Je doute qu’il puisse se relever de ce que la presse française appelle le « Penelopegate ».
Dans le monde qui parle anglais, il serait déjà hors course.
En France, il devrait l’être aussi. Ce qui lui permet de se maintenir est qu’il n’y a personne pour se substituer à lui et pour devenir un candidat de rechange.
Les battus des élections primaires de la droite seraient, dans un peu moins de 80 jours, battus au premier tour plus sévèrement qu’il ne le sera sans doute.
Ce qui m’a fait changer d’avis aussi est le choix du candidat du Parti socialiste.
Benoît Hamon est si proche des positions marxistes de Jean-Luc Mélenchon qu’ils me semblent condamnés à se partager le même électorat de gauche dogmatique. Dès lors que la gauche dogmatique en France reste puissante, cela peut représenter plus de 20 % des voix, mais un pourcentage de ce genre divisé par deux, quelle que soit la façon dont on le divise, cela fait un résultat insuffisant.
Il n’est pas certain qu’un Manuel Valls aurait fait beaucoup mieux, mais un Manuel Valls aurait été un candidat très distinct de Jean-Luc Mélenchon, ne mordant pas ou très peu sur l’électorat de celui-ci, et mordant, par contre, sur l’électorat potentiel d’Emmanuel Macron.
Benoît Hamon, lui, ne mordra pas du tout sur l’électorat d’Emmanuel Macron, qui pourra continuer à monter et monter encore, comme un ballon rose.
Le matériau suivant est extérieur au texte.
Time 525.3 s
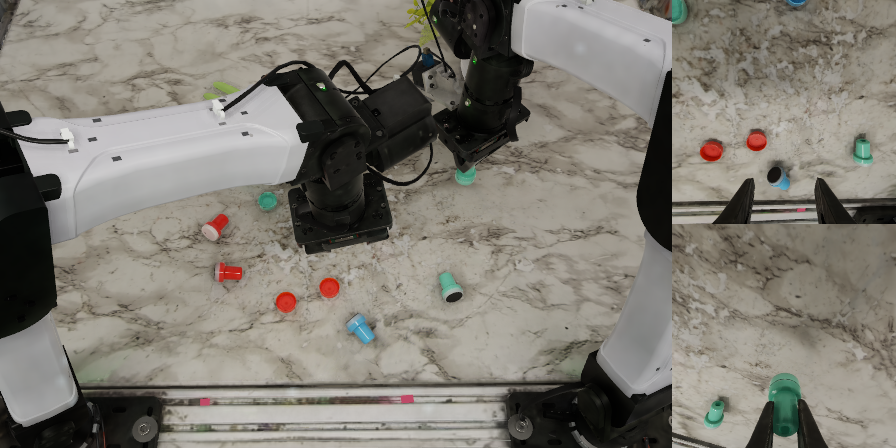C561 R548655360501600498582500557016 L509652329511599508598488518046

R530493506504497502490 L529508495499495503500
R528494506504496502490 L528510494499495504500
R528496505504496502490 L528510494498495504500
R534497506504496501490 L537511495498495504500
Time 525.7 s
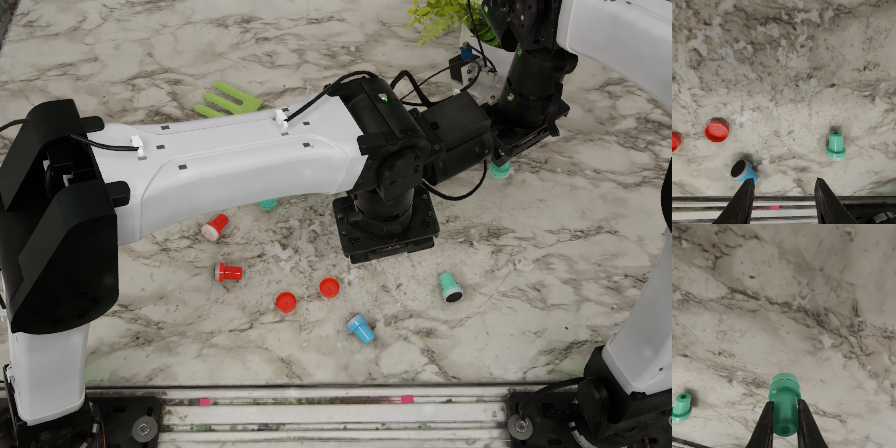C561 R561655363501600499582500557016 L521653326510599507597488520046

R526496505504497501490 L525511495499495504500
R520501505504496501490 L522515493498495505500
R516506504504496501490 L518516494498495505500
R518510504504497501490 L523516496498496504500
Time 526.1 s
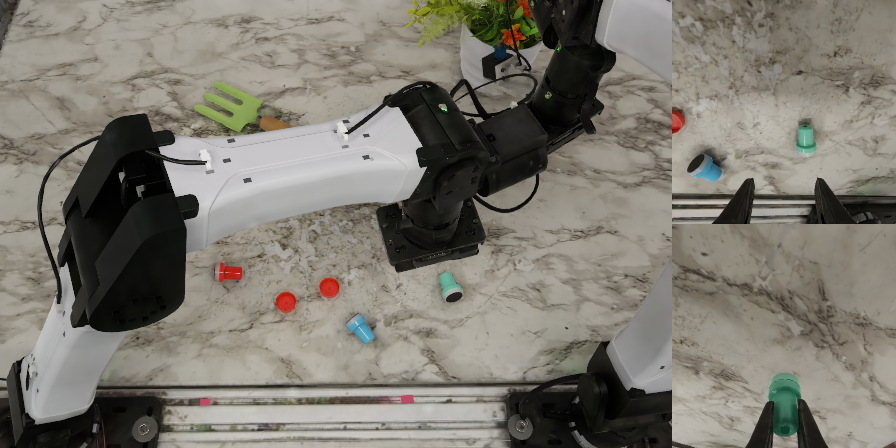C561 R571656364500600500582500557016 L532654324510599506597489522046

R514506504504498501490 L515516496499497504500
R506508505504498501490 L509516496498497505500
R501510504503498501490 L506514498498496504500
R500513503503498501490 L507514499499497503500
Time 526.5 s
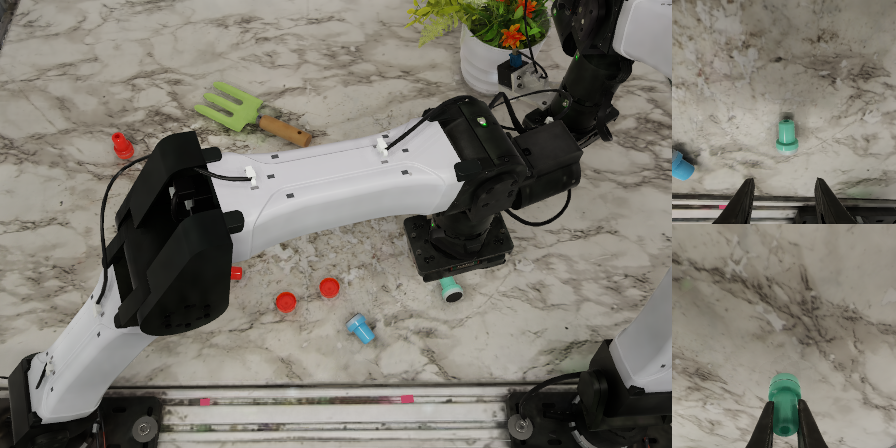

Il ne serait pas surprenant que des membres des Républicains quittent le navire et que des centristes montent à bord.
Marine Le Pen sera très nettement en tête au premier tour, me dira-t-on. Je le sais. Même si son programme est sur de nombreux points très éloigné de celui d’un Donald Trump, elle bénéficiera de l’effet Trump. Elle bénéficiera aussi de l’effet Brexit et des bons résultats qui seront vraisemblablement ceux de Geert Wilders aux Pays-Bas très prochainement.
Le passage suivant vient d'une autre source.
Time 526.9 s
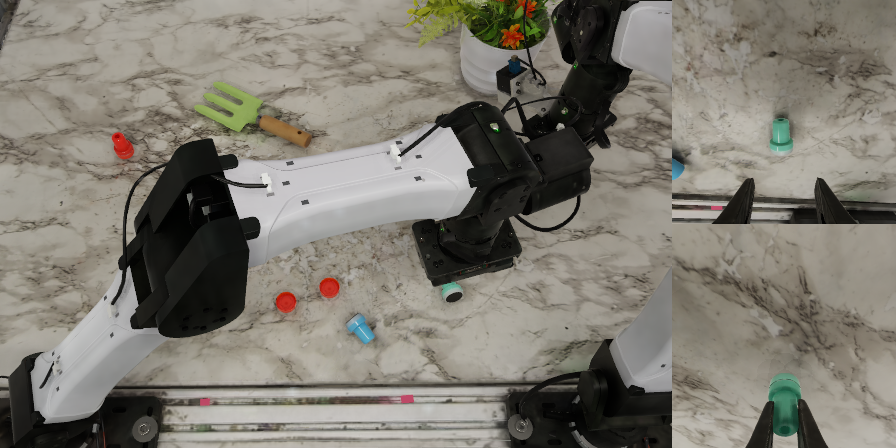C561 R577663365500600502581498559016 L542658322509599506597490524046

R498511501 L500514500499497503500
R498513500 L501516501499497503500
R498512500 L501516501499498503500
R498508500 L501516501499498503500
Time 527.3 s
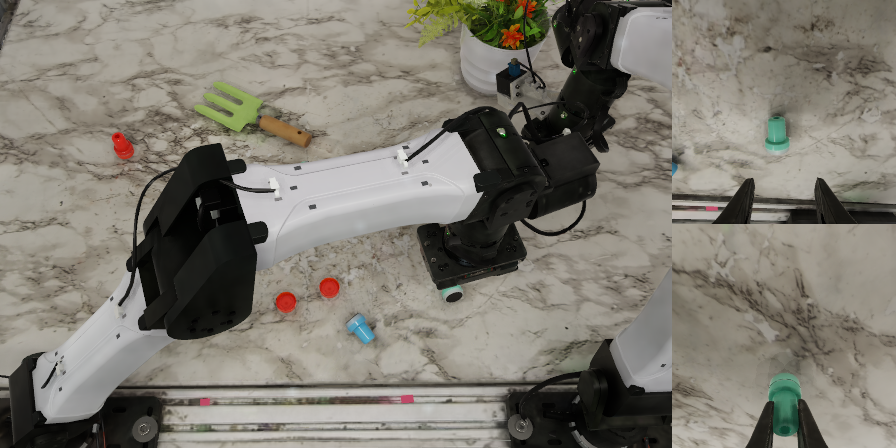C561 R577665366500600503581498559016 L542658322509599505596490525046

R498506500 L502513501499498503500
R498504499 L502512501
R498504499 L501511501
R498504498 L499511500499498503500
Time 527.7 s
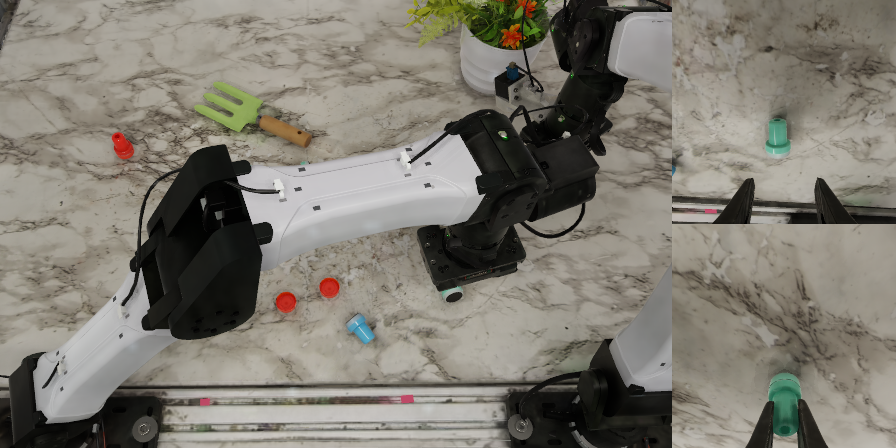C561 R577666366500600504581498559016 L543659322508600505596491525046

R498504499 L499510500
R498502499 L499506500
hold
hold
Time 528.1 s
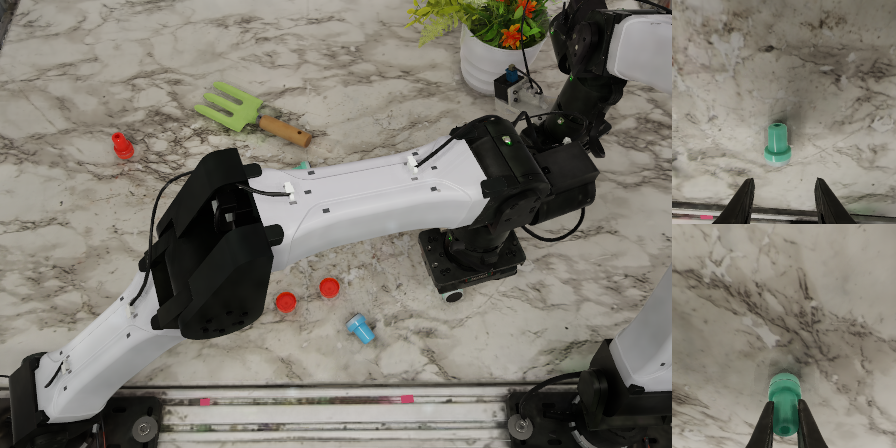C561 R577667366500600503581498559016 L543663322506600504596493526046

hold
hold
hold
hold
Elle a un programme suffisamment nationaliste pour attirer ceux qui voudraient sauver l’identité de la France et freiner, voire inverser, l’islamisation du pays. Et elle a un programme assez socialiste pour attirer vers elle les laissés pour compte de la désindustrialisation, et tous ceux réduits à la pauvreté et au désespoir par trop d’années de déclin.
Je persiste à penser que se formera face à elle une sorte de front « républicain » qui, bien qu’usé jusqu’à la corde pour avoir trop servi, pourra servir encore une fois.
Je pense désormais que les professionnels de la communication qui ont conçu le produit Macron ont procédé à des analyses qui rejoignent les miennes et sont aujourd’hui optimistes.
Je suis, pour ce qui me concerne, consterné, inquiet, et triste pour tous ceux en France qui espèrent un redressement.